Lambat-lambat Rian melajukan sepeda motornya; selain jalanan sedang padat merayap, ia juga sedang mencari Rumah Sakit Mudi Medika, tempat di mana Tini dirawat inap (kata berita di koran Reportase Kota edisi Minggu kemarin). Ketika rumah sakit yang dicarinya ketemu, ia mengarahkan motornya ke area parkir, kemudian ia langsung menuju ke bagian informasi.

 “Pagi, Pak. Ada yang bisa saya bantu?” sapa petugas bagian informasi, ramah.

 Rian tidak langsung menyahut. Sesaat ia menatap petugas bagian informasi itu. Hem, sudah cantik, ramah pula, batinnya.

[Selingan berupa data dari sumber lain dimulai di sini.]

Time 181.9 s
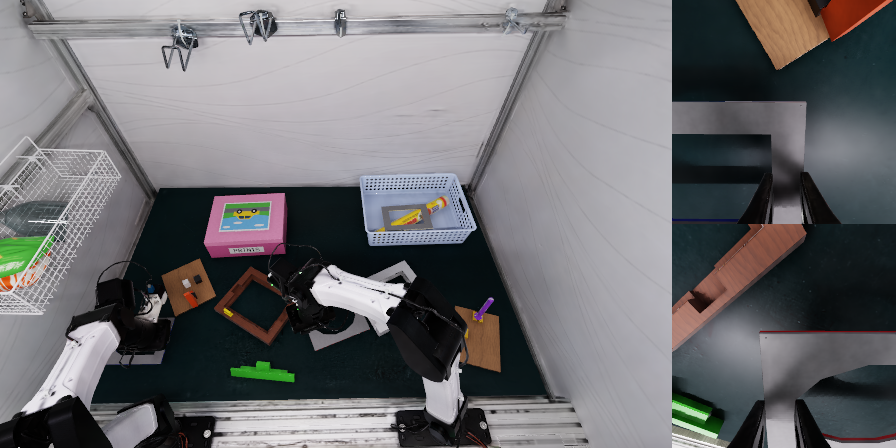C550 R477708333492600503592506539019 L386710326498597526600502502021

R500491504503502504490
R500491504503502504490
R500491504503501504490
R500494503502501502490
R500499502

 “Mbak, apa pasien ini masih dirawat inap di sini?” kata Rian sambil menyodorkan koran Reportase Kota edisi Minggu yang dibawanya ke hadapan petugas bagian informasi.    

  Dengan cermat sang petugas bagian informasi mengamati berita dan foto yang ditunjukkan oleh Rian di koran Reportase edisi Minggu itu.  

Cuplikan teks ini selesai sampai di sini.